Manually enforced (code review)¶
Colors should use CSS variables — Every color should come from extension/data/css/base.css. Direct color values in component CSS almost always indicate a missing variable. When no variable exists for the role, use rgb() with an /* intentional: <reason> */ comment:
/* correct */
background-color: var(--toolbox-bg);
color: var(--toolbox-text-body);
/* only when no variable exists for this semantic role */
background-color: rgb(255 255 22); /* intentional: bright yellow is the canonical text-search highlight color */
!important requires an explanatory comment — Only acceptable when overriding Reddit or RES styles where specificity escalation alone cannot win. The comment must name the rule being overridden:
/* acceptable — Reddit's stylesheet sets this with high specificity */
.toolbox-scope a {
color: var(--toolbox-link-color) !important; /* overrides Reddit's .entry a rule */
}
/* never — do not use !important within toolbox's own component styles */
.container {
display: flex !important;
}
Unit choice — Toolbox UI should use a predictable component font base.
Shadow DOM (
mountReactInBody,reactRenderer)::hostsets the Toolbox UI base font size.Light DOM (
mountReactInLightBody,mountToTargetwithshadow: false): components may inherit Reddit/page font sizing unless mounted under a Toolbox UI root that sets the same base.Shared React components should not depend on Reddit’s ambient page font size. If a component may render in both contexts, ensure its mount root provides the Toolbox base before using
em-based typography.
Toolbox’s UI typography base is 12px. Convert typography relative to that base: 10px = 0.8333em, 11px = 0.9167em, 12px = 1em, 13px = 1.0833em, 14px = 1.1667em.
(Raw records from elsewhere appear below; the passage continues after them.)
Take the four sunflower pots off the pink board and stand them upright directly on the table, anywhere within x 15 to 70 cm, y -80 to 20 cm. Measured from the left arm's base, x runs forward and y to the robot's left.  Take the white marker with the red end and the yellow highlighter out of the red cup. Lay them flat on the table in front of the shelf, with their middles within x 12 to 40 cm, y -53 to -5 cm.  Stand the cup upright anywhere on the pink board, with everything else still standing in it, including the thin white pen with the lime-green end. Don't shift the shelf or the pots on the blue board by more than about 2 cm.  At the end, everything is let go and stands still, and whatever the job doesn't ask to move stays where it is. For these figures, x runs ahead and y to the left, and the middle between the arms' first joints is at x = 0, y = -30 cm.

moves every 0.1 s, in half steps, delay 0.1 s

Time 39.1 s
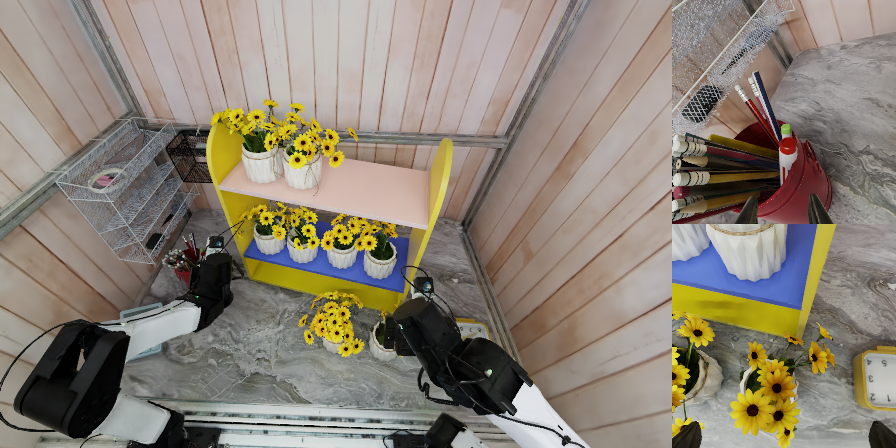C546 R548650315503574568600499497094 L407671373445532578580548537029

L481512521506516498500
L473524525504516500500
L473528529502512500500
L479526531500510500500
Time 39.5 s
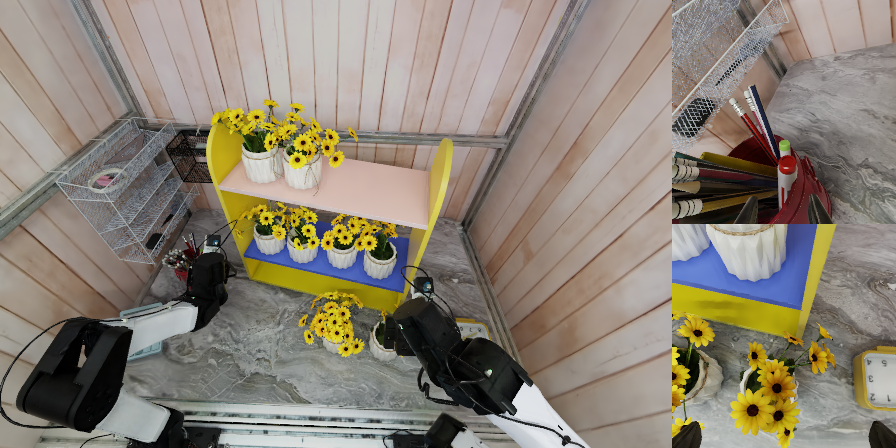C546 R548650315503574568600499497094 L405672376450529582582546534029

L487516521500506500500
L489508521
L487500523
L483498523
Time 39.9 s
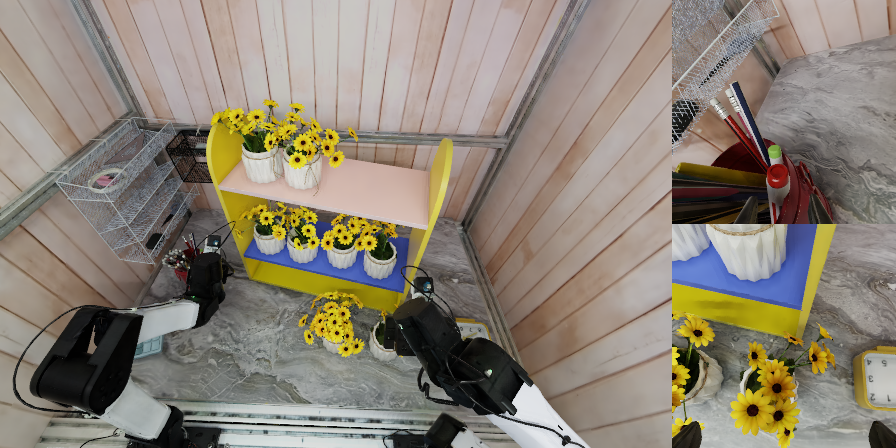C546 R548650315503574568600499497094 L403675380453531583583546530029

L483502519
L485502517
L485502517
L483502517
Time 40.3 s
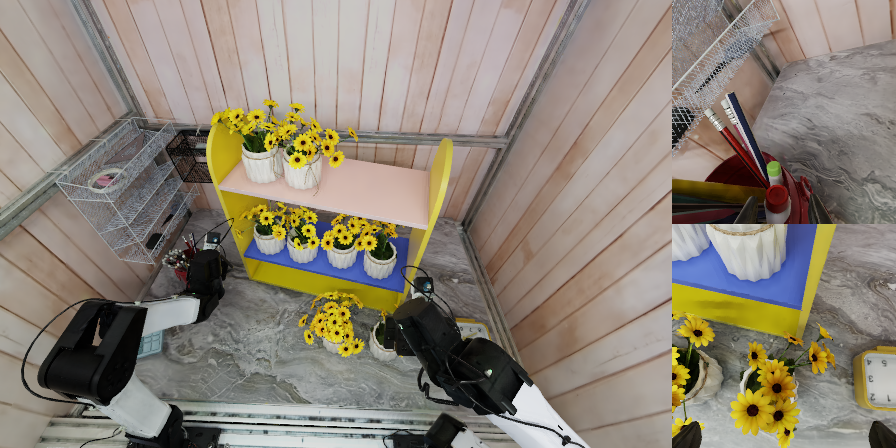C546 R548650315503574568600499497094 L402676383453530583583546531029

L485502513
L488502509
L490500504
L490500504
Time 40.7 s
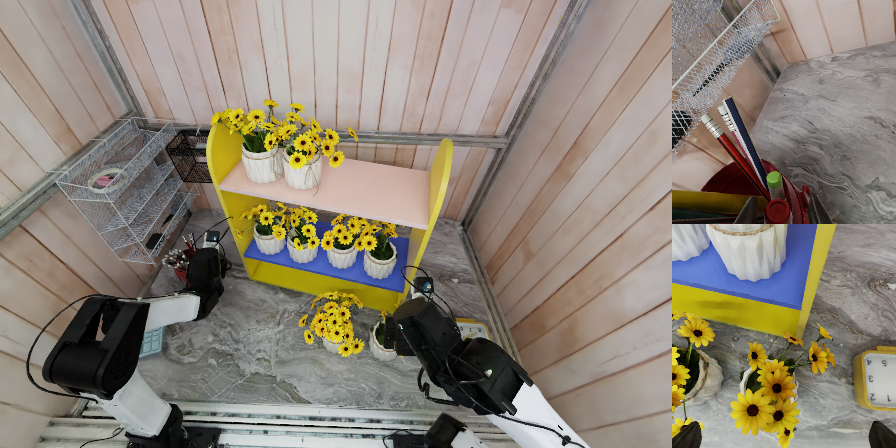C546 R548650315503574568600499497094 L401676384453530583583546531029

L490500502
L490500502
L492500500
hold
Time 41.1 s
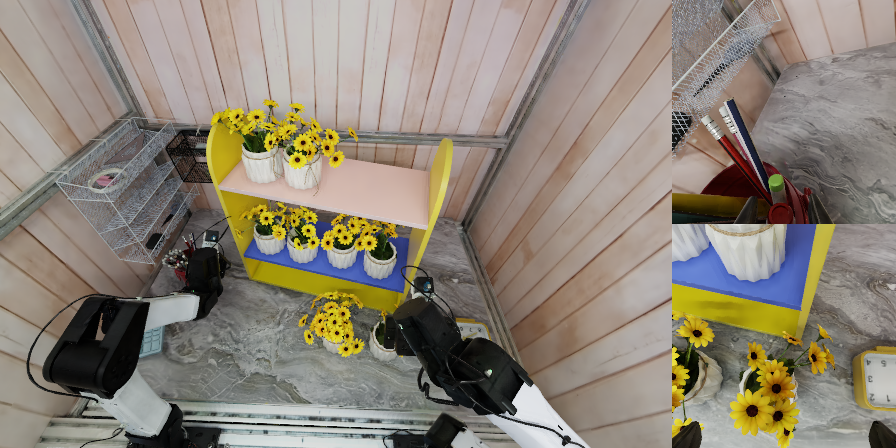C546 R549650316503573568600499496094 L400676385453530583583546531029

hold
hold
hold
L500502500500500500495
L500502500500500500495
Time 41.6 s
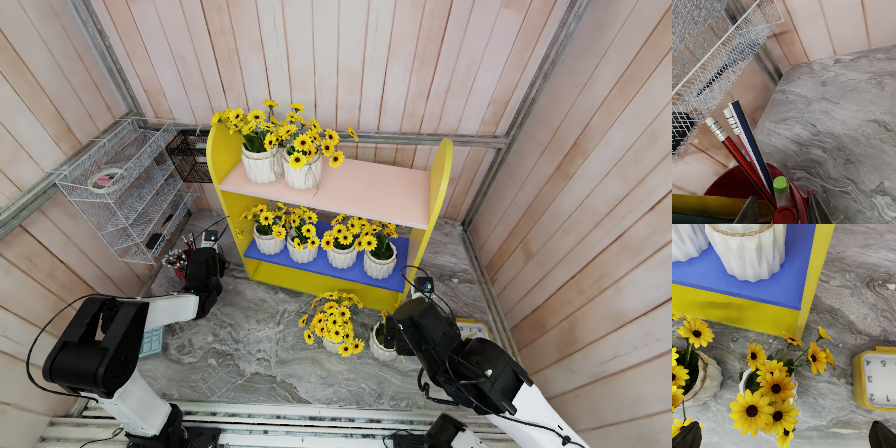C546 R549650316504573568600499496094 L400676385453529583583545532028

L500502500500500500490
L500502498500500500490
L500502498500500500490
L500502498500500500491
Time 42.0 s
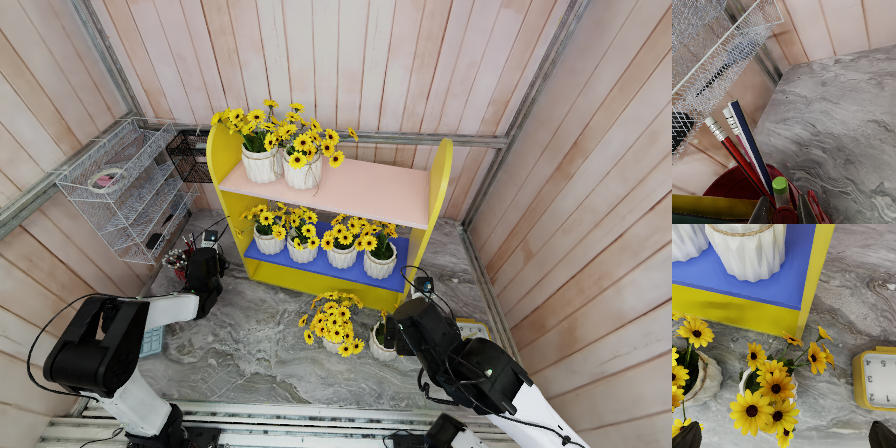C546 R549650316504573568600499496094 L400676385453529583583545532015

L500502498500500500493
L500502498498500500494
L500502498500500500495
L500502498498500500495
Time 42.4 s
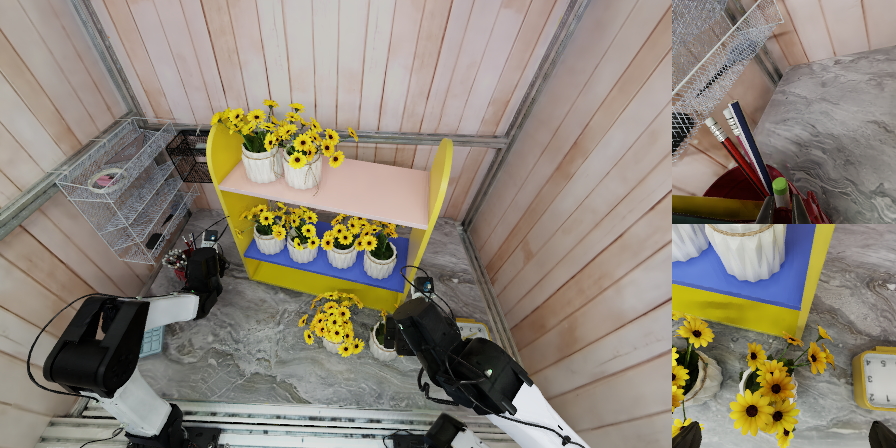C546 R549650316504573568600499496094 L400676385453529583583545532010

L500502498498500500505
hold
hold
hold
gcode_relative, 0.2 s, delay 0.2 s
Use px for borders, radii, fixed icon sizes, and fixed control geometry; em for typography and text-coupled spacing inside Toolbox UI components; % for container-relative widths; vh/vw for full-page overlays.
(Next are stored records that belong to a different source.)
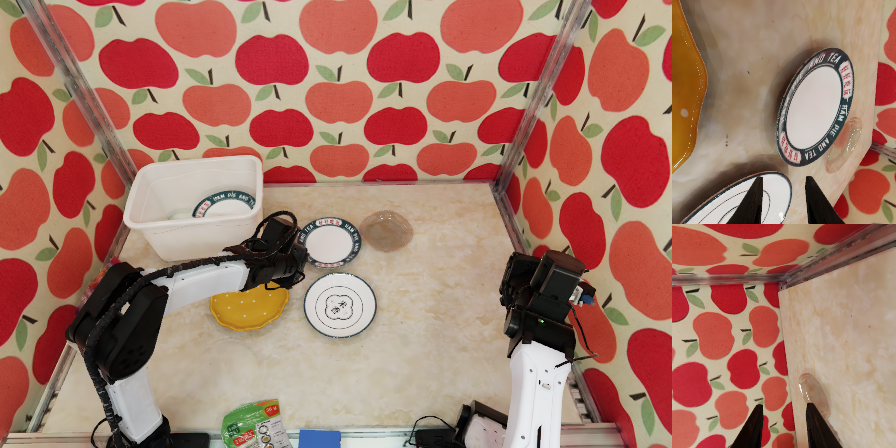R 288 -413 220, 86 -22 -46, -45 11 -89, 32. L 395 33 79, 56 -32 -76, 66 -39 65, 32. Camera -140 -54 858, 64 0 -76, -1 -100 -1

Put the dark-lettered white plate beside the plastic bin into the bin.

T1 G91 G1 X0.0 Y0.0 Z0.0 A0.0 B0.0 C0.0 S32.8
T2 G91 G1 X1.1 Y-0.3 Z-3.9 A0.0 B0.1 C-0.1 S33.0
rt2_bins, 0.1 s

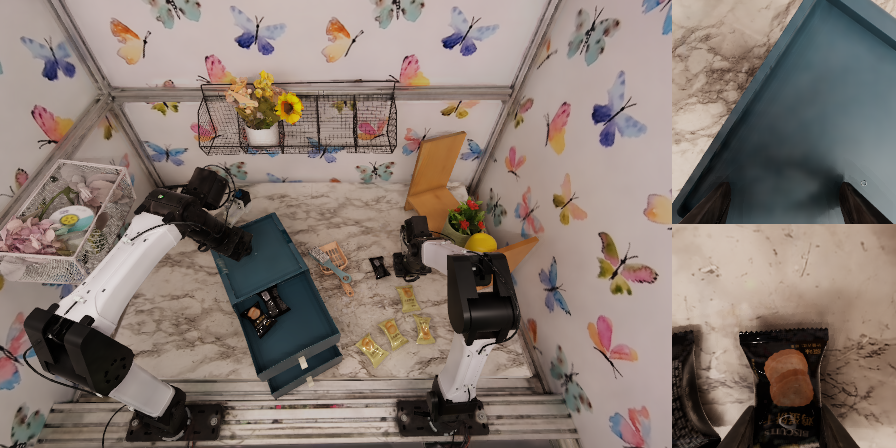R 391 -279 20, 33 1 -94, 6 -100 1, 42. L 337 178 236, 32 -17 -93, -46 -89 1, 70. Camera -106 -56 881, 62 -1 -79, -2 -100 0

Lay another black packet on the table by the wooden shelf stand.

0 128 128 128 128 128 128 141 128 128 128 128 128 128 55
CSS Modules vs. global CSS — CSS Modules (.module.css) for all React component styles; global .css for legacy Reddit DOM injection and theme variables. Do not add new global CSS rules for React components.
Selector specificity — Keep specificity low. Prefer class selectors over element selectors chained with classes. Use :is() for forgiving selector lists:
/* correct */
:is(.toolbox-scope, :host) .toolbox-button { ... }
/* avoid — higher specificity than necessary */
div.toolbox-scope div.toolbox-button { ... }
The one exception to “prefer class over element” is when the element type is semantically meaningful — specifically, when a class is applied to multiple element types and the rule should only apply to one of them.
Specificity overrides — When a Toolbox rule must beat a Reddit or subreddit CSS rule and !important is not appropriate, a specificity lift may be required. Two approved patterns:
Class lift — repeat
.toolbox-scopeas a compound selector. Raises specificity from(0,2,0)to(0,3,0). Use when competing against multi-class Reddit rules:/* beats Reddit's .site-table .link .author at (0,3,0) */ .toolbox-scope.toolbox-scope .toolbox-tagline .toolbox-comment-author { ... }Element lift — qualify the scope anchor with
body. Raises specificity from(0,2,0)to(0,2,1). Use when competing against element-qualified Reddit rules:/* beats Reddit's a.author at (0,1,1) */ body.toolbox-scope .toolbox-submission-author { ... }
The two patterns are not interchangeable: (0,3,0) and (0,2,1) are in different columns and don’t beat each other. Pick based on the actual adversary.
Every specificity lift must have a comment naming the rule being beaten and its specificity. Without the comment, the doubled class looks like a copy-paste error.